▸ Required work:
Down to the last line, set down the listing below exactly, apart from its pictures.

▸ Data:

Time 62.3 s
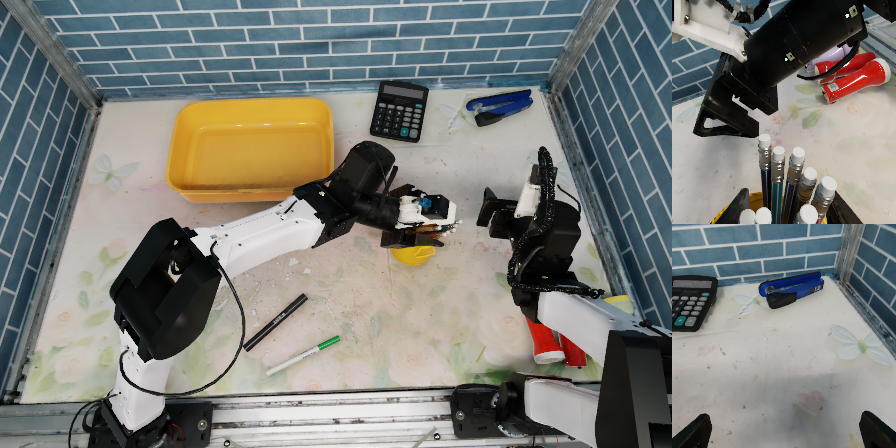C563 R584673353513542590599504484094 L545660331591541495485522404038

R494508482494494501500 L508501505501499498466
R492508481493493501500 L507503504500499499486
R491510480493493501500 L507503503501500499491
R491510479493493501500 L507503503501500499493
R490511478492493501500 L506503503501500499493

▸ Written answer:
Time 62.3 s
C563 R584673353513542590599504484094 L545660331591541495485522404038

R494508482494494501500 L508501505501499498466
R492508481493493501500 L507503504500499499486
R491510480493493501500 L507503503501500499491
R491510479493493501500 L507503503501500499493
R490511478492493501500 L506503503501500499493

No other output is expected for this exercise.